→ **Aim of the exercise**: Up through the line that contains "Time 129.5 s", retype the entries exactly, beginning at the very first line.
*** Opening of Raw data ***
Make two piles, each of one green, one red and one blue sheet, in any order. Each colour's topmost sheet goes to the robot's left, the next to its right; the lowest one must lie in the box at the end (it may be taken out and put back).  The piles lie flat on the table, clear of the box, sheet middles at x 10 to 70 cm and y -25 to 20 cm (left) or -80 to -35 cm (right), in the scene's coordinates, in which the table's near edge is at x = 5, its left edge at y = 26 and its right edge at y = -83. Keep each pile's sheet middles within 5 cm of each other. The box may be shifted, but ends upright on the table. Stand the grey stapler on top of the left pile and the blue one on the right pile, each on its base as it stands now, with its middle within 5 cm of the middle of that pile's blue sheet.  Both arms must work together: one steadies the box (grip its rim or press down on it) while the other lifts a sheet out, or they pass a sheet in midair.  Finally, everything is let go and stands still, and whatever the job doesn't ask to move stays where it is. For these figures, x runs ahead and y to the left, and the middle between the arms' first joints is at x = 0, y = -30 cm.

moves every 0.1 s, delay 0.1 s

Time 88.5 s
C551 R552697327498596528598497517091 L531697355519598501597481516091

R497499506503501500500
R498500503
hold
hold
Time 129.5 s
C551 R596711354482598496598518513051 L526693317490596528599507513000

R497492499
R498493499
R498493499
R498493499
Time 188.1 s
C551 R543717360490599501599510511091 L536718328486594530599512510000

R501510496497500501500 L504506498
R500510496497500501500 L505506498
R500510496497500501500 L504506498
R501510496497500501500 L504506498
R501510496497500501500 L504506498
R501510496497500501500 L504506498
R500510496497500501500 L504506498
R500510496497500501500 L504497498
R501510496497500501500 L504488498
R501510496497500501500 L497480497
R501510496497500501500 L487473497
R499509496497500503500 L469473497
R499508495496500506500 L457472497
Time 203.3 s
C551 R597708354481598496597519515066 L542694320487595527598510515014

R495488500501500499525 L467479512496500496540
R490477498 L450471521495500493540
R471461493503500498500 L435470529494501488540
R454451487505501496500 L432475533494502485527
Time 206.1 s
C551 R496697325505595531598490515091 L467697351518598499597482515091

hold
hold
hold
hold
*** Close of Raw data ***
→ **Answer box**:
Make two piles, each of one green, one red and one blue sheet, in any order. Each colour's topmost sheet goes to the robot's left, the next to its right; the lowest one must lie in the box at the end (it may be taken out and put back).  The piles lie flat on the table, clear of the box, sheet middles at x 10 to 70 cm and y -25 to 20 cm (left) or -80 to -35 cm (right), in the scene's coordinates, in which the table's near edge is at x = 5, its left edge at y = 26 and its right edge at y = -83. Keep each pile's sheet middles within 5 cm of each other. The box may be shifted, but ends upright on the table. Stand the grey stapler on top of the left pile and the blue one on the right pile, each on its base as it stands now, with its middle within 5 cm of the middle of that pile's blue sheet.  Both arms must work together: one steadies the box (grip its rim or press down on it) while the other lifts a sheet out, or they pass a sheet in midair.  Finally, everything is let go and stands still, and whatever the job doesn't ask to move stays where it is. For these figures, x runs ahead and y to the left, and the middle between the arms' first joints is at x = 0, y = -30 cm.

moves every 0.1 s, delay 0.1 s

Time 88.5 s
C551 R552697327498596528598497517091 L531697355519598501597481516091

R497499506503501500500
R498500503
hold
hold
Time 129.5 s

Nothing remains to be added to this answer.